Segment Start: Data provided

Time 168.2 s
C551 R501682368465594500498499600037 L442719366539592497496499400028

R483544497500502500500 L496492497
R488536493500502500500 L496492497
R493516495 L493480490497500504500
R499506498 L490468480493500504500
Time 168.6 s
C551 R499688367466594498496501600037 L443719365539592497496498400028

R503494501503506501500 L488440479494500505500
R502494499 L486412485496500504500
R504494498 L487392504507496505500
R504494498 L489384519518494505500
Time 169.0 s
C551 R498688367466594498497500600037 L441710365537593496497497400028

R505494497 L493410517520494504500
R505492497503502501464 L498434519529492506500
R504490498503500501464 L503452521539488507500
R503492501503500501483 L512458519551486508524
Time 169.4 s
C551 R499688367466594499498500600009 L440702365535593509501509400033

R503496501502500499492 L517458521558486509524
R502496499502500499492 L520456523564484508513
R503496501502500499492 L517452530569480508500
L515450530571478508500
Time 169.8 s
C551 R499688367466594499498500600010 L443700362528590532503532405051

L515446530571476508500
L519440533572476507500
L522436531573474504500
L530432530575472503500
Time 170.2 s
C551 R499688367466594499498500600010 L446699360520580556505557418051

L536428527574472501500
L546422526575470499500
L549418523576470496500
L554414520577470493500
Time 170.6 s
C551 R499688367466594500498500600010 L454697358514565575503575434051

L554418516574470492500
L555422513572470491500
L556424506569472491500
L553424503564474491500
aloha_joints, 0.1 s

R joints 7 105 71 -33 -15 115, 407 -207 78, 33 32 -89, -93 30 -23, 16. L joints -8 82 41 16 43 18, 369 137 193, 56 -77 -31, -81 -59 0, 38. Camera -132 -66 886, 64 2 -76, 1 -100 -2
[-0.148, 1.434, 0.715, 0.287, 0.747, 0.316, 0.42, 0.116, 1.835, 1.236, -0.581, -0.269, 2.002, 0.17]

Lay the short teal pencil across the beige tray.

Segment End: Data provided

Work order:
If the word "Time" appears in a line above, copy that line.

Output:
Time 168.2 s
Time 168.6 s
Time 169.0 s
Time 169.4 s
Time 169.8 s
Time 170.2 s
Time 170.6 s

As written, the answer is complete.